Author: Hannah Harrington
Publication Date: August 28, 2012
Rating: 4 Stars
Everyone knows that Chelsea Knot can't keep a secret."Hate is...it's too easy," he says. His face is calm, calmer than it has any right to be, his eyes not wavering from mine, like he's so completely sure of what he's saying. "Love. Love takes courage."
Until now. Because the last secret she shared turned her into a social outcast—and nearly got someone killed.
Now Chelsea has taken a vow of silence—to learn to keep her mouth shut, and to stop hurting anyone else. And if she thinks keeping secrets is hard, not speaking up when she's ignored, ridiculed and even attacked is worse.
But there's strength in silence, and in the new friends who are, shockingly, coming her way—people she never noticed before; a boy she might even fall for. If only her new friends can forgive what she's done. If only she can forgive herself.
As cheesy as it sounds, in context it was actually very emotionally heartrending.
I can't argue that Speechless is amazing or spectacular, but I can argue that it is one of the more trustworthy books out there. It will take you on a girl's journey to becoming a better person (since the book itself has a fair amount of cheese, I decided to insert a lot into my review as well), but even better, it will make you believe that it's possible for a person to change.
The book begins with a stereotypical mean girl, someone who goes to parties, gets drunk, laughs at people as they're insulted. She's not the instigator, but the follower. Her best friend dictates what she wears, who she hangs out with, what she does. Basically, she doesn't have control of her life. And you don't like her at all. I didn't. I especially didn't like her best friend. I wanted to punch the lights out of her, especially as the story progressed.
But then something big happens. Something that I won't ruin for you guys, since it surprised me a bit. It's actually something that I could see happening in a high school. Anyway, it happens, and Chelsea (the MC), is wracked with guilt over it because of how she actually endangered someone's life. So she takes a vow of silence.
Harrington spins the silence aspect remarkably well and realistically, starting from Chelsea's difficulties with getting through to her teachers that she's serious about the vow, and the fact that she has to stand and be insulted because she can't speak for herself. It's so painful to read because of her helplessness and the terrible way that people treat her, but you know that that's what would happen if someone had committed a mistake like hers.
The interesting thing about the debacle is that it goes both sides. Chelsea's hated by the popular people because she ratted out the criminals, but she's also hated by the other side because she caused the problem. So she's stuck, and she has nowhere to go.
But then, like the summary promises, she meets people she probably would have overlooked or been contemptuous of otherwise, and she discovers they're much more forgiving, even after what she's done. It actually reminded me a bit of Sarah Dessen's work, particularly The Truth About Forever, especially the part with the diner and how she meets this motley group of people through it.
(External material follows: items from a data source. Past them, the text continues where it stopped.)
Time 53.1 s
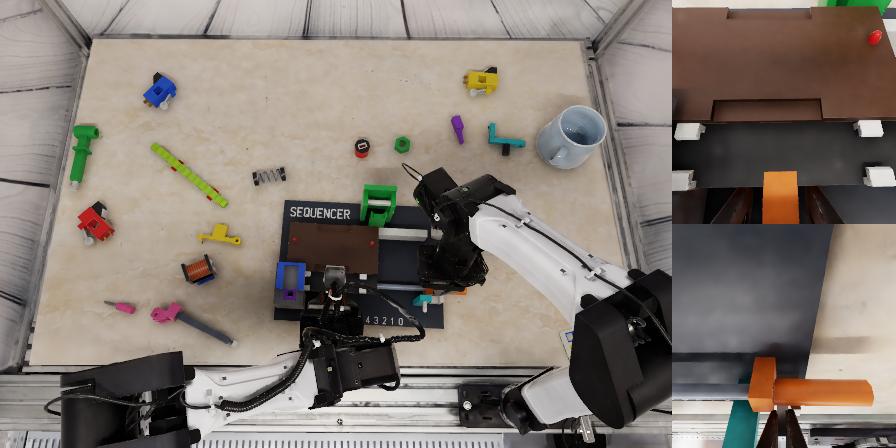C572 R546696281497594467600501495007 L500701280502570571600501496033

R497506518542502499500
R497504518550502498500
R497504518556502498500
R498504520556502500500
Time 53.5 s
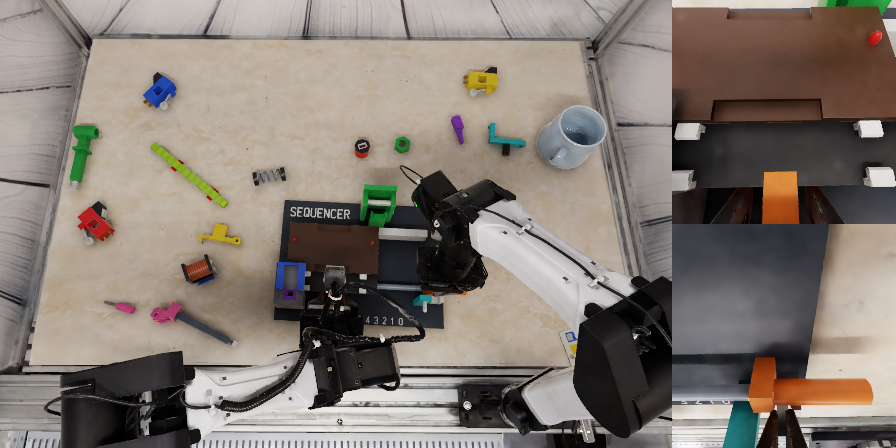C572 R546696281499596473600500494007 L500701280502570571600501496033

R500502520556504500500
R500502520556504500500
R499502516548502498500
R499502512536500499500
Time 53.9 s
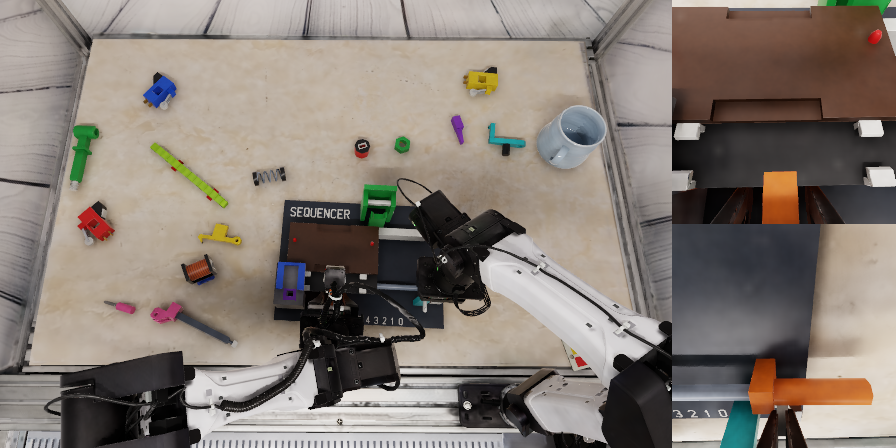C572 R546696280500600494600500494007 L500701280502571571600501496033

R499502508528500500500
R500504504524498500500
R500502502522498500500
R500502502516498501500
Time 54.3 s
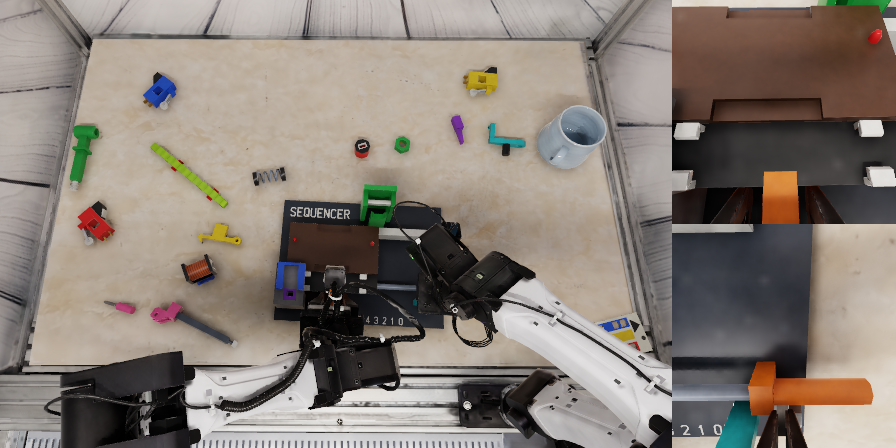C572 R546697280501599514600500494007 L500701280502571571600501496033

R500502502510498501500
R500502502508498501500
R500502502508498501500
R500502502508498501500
Sam is adorable. Actually, he's a bit too adorable to be real. Why aren't there boys like him at my school? Dorky but cute ones who can quote movies and books? Jeez. I wouldn't be itching to go to college if there were guys like him still in existence. Despite the impossibility of this dorky but adorable species of male, he seemed wholly real in the book, and despite Chelsea's misgivings about him and his dislike of her, both of them come around in a way that's completely believable.
Another book this reminds me of is Before I Fall by Lauren Oliver, in that it's also told from the point of a "bitch," and though you find it hard to like the MC, she redeems herself in the beginning. These kinds of books are always a gamble, since there's a very high chance that readers will still hate the MC regardless. However, Harrington and Oliver do a wonderful job with this. Though Chelsea becomes a better person through her experience, she still retains that snippy, bitchy aspect of herself.
I liked the multiple facets that Harrington gave to her characters, even Kristen (though I still don't like her and I would've liked her to be punched in the face, and this part could have been developed more), and I loved Asha, though she might dance the line of stereotypical. But kudos to Harrington for putting her in such an important position in the book, considering many authors' circumvention of non-white characters. In addition, I awwhed at the end with Noah and Andy, because how could you not? I think Speechless is a good example of the underlying tensions in high school, maybe even the world, and I think Chelsea's journey to self-discovery (cheeeese) is one that most people would enjoy reading.